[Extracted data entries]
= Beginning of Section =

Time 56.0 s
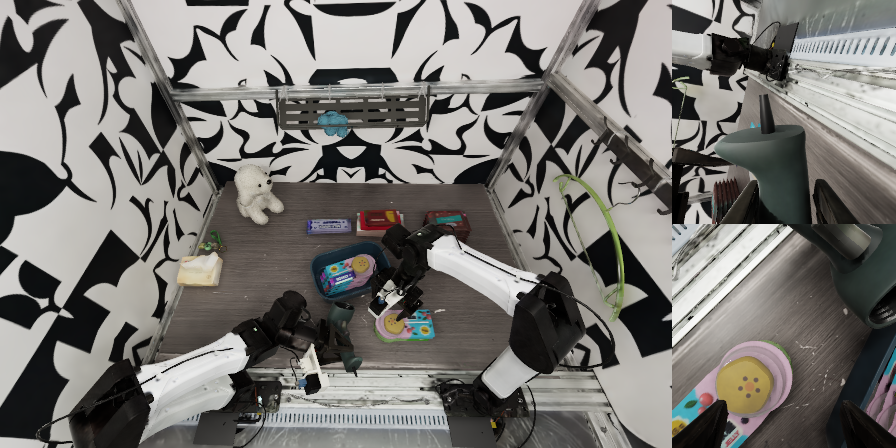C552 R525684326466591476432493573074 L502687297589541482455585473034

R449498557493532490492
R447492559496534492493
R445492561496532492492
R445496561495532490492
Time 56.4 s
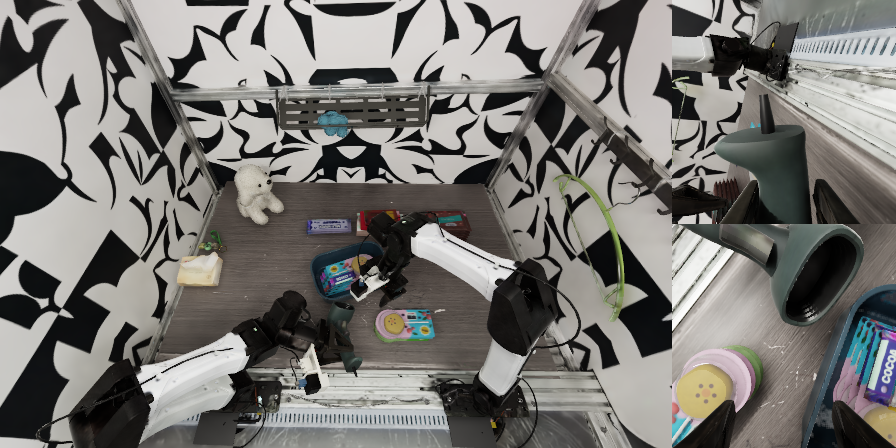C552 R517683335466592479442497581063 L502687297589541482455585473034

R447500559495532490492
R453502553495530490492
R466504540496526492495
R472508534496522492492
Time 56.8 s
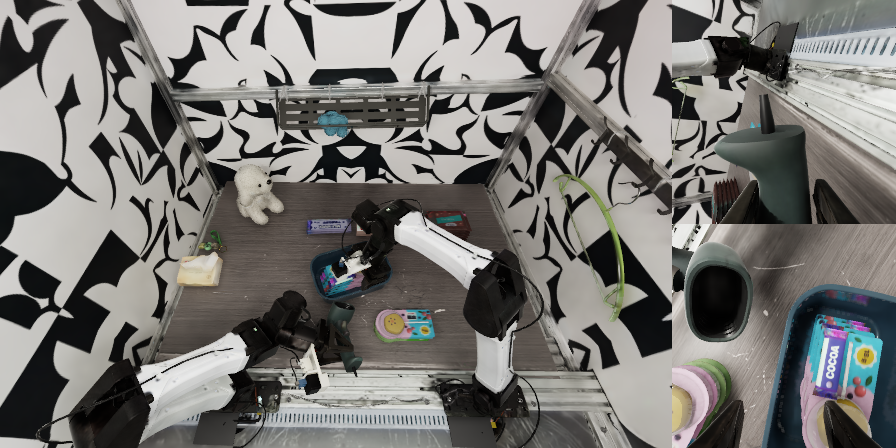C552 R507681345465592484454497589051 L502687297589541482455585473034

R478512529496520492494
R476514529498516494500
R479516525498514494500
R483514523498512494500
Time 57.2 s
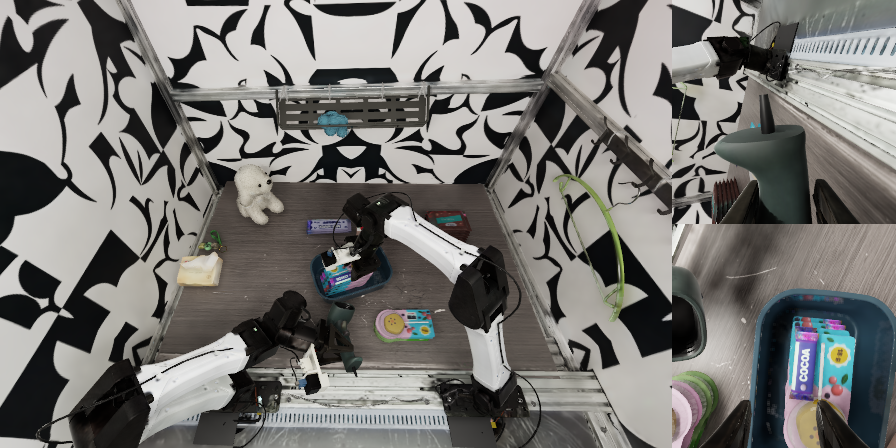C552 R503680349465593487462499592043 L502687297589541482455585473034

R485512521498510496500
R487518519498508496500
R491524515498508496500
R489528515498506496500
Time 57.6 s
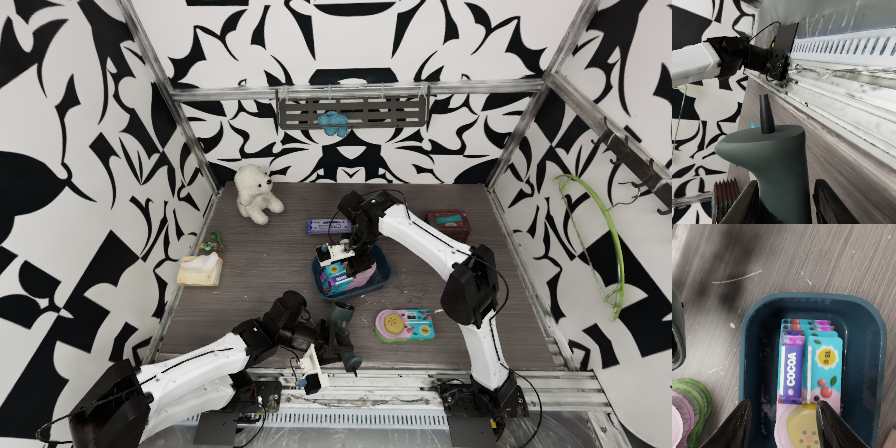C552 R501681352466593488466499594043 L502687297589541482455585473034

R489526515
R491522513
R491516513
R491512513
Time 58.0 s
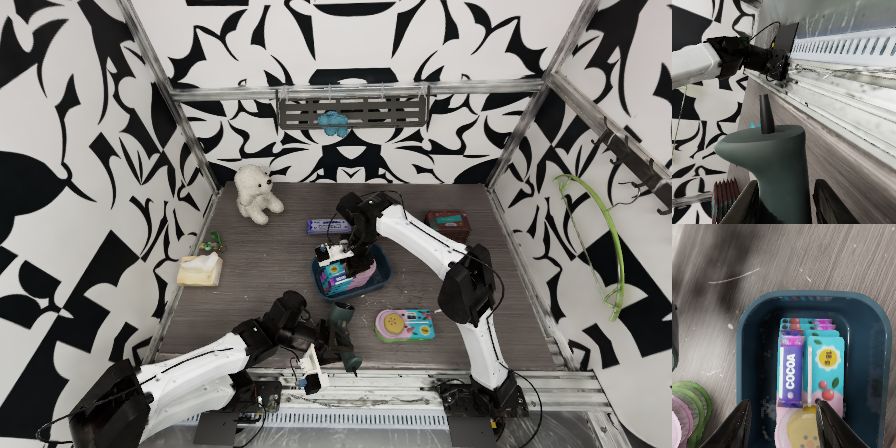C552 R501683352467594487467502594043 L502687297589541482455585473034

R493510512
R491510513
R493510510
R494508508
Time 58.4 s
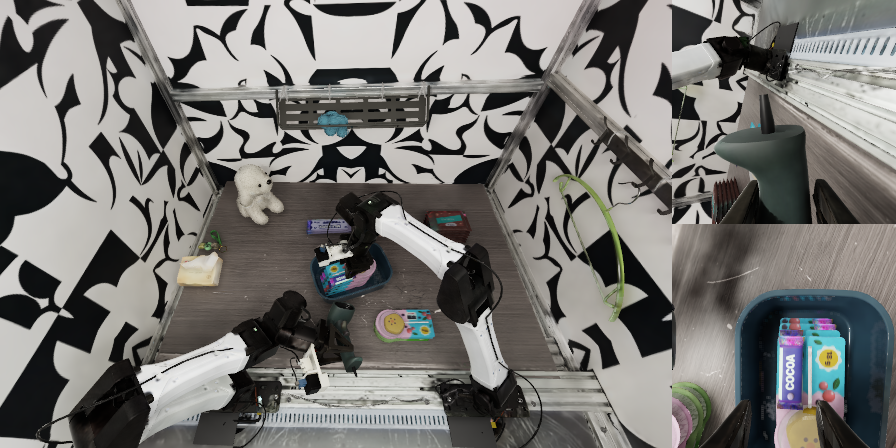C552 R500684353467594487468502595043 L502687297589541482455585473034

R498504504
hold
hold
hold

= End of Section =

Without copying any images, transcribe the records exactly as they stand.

Time 56.0 s
C552 R525684326466591476432493573074 L502687297589541482455585473034

R449498557493532490492
R447492559496534492493
R445492561496532492492
R445496561495532490492
Time 56.4 s
C552 R517683335466592479442497581063 L502687297589541482455585473034

R447500559495532490492
R453502553495530490492
R466504540496526492495
R472508534496522492492
Time 56.8 s
C552 R507681345465592484454497589051 L502687297589541482455585473034

R478512529496520492494
R476514529498516494500
R479516525498514494500
R483514523498512494500
Time 57.2 s
C552 R503680349465593487462499592043 L502687297589541482455585473034

R485512521498510496500
R487518519498508496500
R491524515498508496500
R489528515498506496500
Time 57.6 s
C552 R501681352466593488466499594043 L502687297589541482455585473034

R489526515
R491522513
R491516513
R491512513
Time 58.0 s
C552 R501683352467594487467502594043 L502687297589541482455585473034

R493510512
R491510513
R493510510
R494508508
Time 58.4 s
C552 R500684353467594487468502595043 L502687297589541482455585473034

R498504504
hold
hold
hold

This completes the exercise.